Такими же загадочными с военной точки зрения являются и действия англо-французских эскадр на Тихоокеанском побережье. Наиболее уязвимая и беспомощная Русская Америка не только не была как-либо потревожена с моря или со стороны канадской (то есть фактически британской) границы, но и получила дополнительные гарантии территориальной целостности. В то же время никогда не входившие прежде в сферу английского влияния Чукотка, Камчатка и побережье Охотского моря оказались под угрозой военных десантов, а крупнейший порт региона Петропавловск-Камчатский, хотя и сумел в 1854 году отбить нападение, был разрушен настолько, что на полвека потерял всякое военное значение.

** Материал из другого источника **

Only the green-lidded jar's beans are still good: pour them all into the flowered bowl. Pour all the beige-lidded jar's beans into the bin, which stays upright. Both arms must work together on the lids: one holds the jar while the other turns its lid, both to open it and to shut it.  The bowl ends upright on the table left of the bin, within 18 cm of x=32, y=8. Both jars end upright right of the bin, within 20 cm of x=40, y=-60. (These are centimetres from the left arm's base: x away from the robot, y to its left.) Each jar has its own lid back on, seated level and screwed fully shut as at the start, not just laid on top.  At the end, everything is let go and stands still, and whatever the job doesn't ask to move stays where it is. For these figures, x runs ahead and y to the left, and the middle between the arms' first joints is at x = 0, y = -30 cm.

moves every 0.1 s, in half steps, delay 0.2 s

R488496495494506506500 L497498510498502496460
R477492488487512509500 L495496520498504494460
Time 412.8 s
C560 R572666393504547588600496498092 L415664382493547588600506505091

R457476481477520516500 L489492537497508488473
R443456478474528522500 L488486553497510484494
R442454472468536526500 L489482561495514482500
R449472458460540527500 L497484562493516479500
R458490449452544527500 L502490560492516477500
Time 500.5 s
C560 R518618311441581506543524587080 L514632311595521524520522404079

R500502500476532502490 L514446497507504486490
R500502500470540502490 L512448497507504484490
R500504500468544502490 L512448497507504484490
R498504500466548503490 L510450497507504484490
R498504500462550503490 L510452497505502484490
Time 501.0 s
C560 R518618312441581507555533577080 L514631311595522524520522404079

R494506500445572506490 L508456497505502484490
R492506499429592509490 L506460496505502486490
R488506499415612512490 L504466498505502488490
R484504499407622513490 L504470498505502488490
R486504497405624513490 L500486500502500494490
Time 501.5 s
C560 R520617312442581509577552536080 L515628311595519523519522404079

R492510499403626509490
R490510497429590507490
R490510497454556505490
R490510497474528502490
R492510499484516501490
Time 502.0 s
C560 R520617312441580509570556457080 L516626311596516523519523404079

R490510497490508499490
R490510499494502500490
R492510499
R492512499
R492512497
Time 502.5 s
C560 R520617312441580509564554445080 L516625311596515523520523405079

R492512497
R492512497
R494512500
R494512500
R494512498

Если англо-французские высадки в Петропавловске и Аяне еще относятся соответствующей литературой к истории Крымской войны, то организованная при участии генерал-губернатора Восточной Сибири Н.Н. Муравьева Амурская экспедиция 1849–1855 годов почти не рассматривается историками в военном контексте. Между тем без этой экспедиции, открывшей новые пути сообщения, многократно расширившей сферу русского влияния на Тихоокеанском побережье и значительно сместившей восточные границы империи к югу, боевые действия на Тихом океане могли бы принять куда более активный и реально катастрофический характер[7]. Появление русских военных постов в устье Амура и на Сахалине, пограничные договоры адмирала Е.Путятина и Н.Муравьева о границах с Японией и Китаем, заключенные в 1855 и 1858 годах, не только усилили Россию, но и подтвердили: даже в условиях войны, ослабляющей позиции северного соседа, традиционно консервативные режимы стран Юго-Восточной Азии предпочитают договариваться с ним, идти на уступки ему, а не «прогрессивно настроенным» западным европейцам.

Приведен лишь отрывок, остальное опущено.